Nacho Piatti (à gauche) et Samuel Piette (à droite) sourient au moment de prendre une photo d'équipe au stade Saputo.

Nacho Piatti (à gauche) pourrait retrouver ses coéquipiers samedi à Montréal.

Photo : Radio-Canada / Maxime Rousseau

Olivier Tremblay

Naturellement, l'entraîneur-chef de l'Impact Rémi Garde est plus éloquent en français qu'en anglais. C'est pourtant dans la langue de Don Garber qu'il a été le plus limpide sur un possible retour d'Ignacio Piatti ce week-end : l'Argentin en est « le plus près possible ».

Piatti n’a pas joué depuis le 16 mars. Il s’était alors blessé au genou gauche. Sa plus récente blessure, au mollet, est survenue à son retour à l’entraînement.

Le joueur de 34 ans a subi un examen médical « très favorable », selon Garde, mardi après-midi. Et il a surpris un peu tout le monde, le lendemain, en participant à l’entraînement des siens. Piatti était encore sur la pelouse synthétique du Centre Nutrilait, jeudi, et il a semblé en pleine possession de ses moyens.

Un poste au sein de la formation partante de l’Impact (6-2-5), samedi au stade Saputo, contre le Revolution de la Nouvelle-Angleterre (3-2-8), semble hors de portée. Mais il ne serait pas impossible de l’apercevoir sur le banc.

« Pour n’importe quel joueur, c’est difficile de revenir tout de suite, à son meilleur niveau, après deux mois d’absence, a rappelé Garde. Psychologiquement, il a souffert. Il y a eu des coups d’arrêt. Ce n’était pas linéaire comme reprise. C’était toujours difficile. Maintenant, je vais discuter avec lui pour voir. »

Je prendrai le meilleur de ce que je peux prendre de Nacho sans poser de questions.

Rémi Garde, entraîneur-chef de l'Impact de Montréal

Cette nouvelle tombe à point nommé pour le Bleu-blanc-noir. Des 21 matchs restants au calendrier, l’Impact n’en jouera que 7 à l’extérieur. Cinq de ses six prochaines rencontres auront lieu au stade Saputo.

Le retour de Piatti peut susciter l’intérêt des Montréalais au moment où le club voudra particulièrement leur attention. Et sur le plan du jeu, que dire de l’apport du joueur désigné argentin?

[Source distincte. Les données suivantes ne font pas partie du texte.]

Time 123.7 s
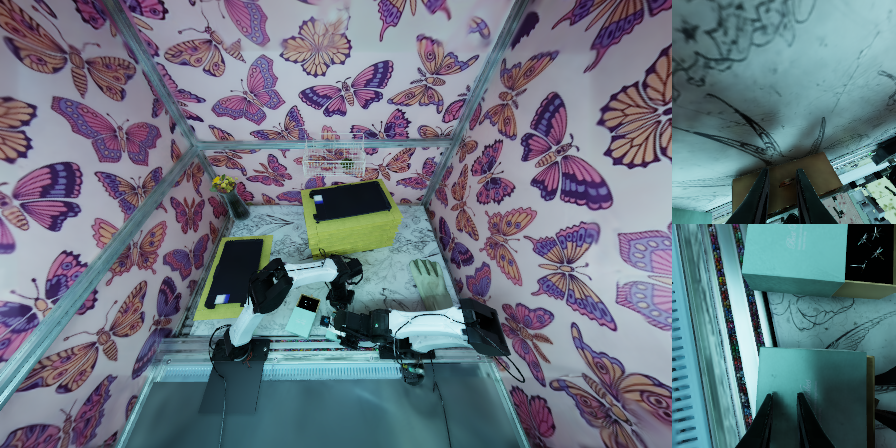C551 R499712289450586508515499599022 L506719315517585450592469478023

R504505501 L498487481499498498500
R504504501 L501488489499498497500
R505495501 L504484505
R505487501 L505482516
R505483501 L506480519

À domicile, l’Impact n’a marqué que deux buts en trois matchs. Rémi Garde aura besoin de toutes ses armes en attaque.

« Je pense qu’il faut qu’on ait plus confiance dans nos moyens offensifs, mais tout en gardant cet équilibre, a soutenu Garde. Je n’oublie pas que, l’année dernière, la deuxième très bonne partie de saison, c’était aussi en partie dû au fait qu’on avait corrigé le nombre de buts concédés par rapport à la première partie. »

« Je suis un entraîneur qui prône l’équilibre, a-t-il poursuivi. J’aimerais que mon équipe se crée plus de situations offensives. Les matchs à la maison vont nous aider à devenir plus menaçants sur ce plan. »

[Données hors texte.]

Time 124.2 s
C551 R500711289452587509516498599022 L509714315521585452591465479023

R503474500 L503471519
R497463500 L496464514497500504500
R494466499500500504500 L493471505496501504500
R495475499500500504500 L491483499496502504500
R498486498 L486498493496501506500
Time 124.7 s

Interrogés avant la séance de jeudi, Samuel Piette et Maxi Urruti se sont faits les porte-parole des joueurs heureux de partager le terrain avec leur coéquipier à nouveau.

« On l’a vu à l’entraînement. C’est comme s’il n’avait jamais quitté le groupe, a souligné Piette. La qualité était là. Je pense qu’il était tellement content de retrouver le terrain qu’il s’est un peu laissé aller et qu’il était libre de jouer. Il a montré hier qu’il n’a pas perdu sa qualité technique. »

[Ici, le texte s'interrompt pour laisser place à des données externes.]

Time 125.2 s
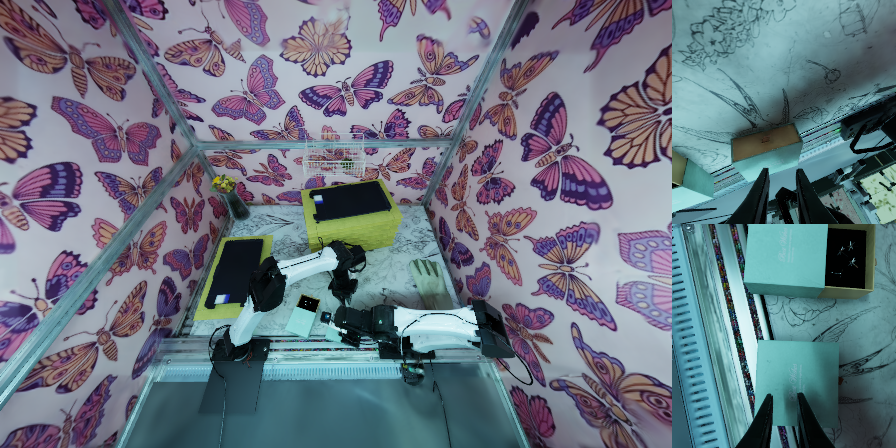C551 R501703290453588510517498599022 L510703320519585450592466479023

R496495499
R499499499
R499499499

Urruti a pour sa part raconté avoir dit à ses collègues défenseurs d’y aller doucement avec Piatti, la veille, à l’entraînement. L’attaquant argentin s’est dit ravi que son compatriote s’approche d’un retour, car sa présence sur le terrain lui offre plus d’espace pour manœuvrer.

Le tiers offensif a un peu changé depuis la blessure de Piatti, dans la mesure où le Panaméen Omar Browne s’est joint au club un mois après le match fatidique à Orlando. Un trident Piatti-Urruti-Browne ne s’est pas concrétisé jusqu’ici, et Urruti verrait d’un bon œil leur association.

« Pour moi, ce serait très bien, car Nacho et Omar sont des joueurs bien différents, a expliqué Urruti. Nacho est plus vertical, et Omar est un joueur plus tactique, plus technique. Avec les autres aussi, Orji, Harry, Jackson, si nous restons tous ensemble, nous pouvons former une très belle équipe. »

Le gourou du soccer américain est de retour

Comme la semaine dernière, l’Impact s’apprête à affronter une équipe qui vient de changer d’entraîneur. Si le Bleu-blanc-noir s’est d’abord frotté à un ancien de la maison, Yoann Damet, à Cincinnati, il croisera maintenant le fer avec la nouvelle équipe d’un des plus importants entraîneurs de l’histoire du soccer américain.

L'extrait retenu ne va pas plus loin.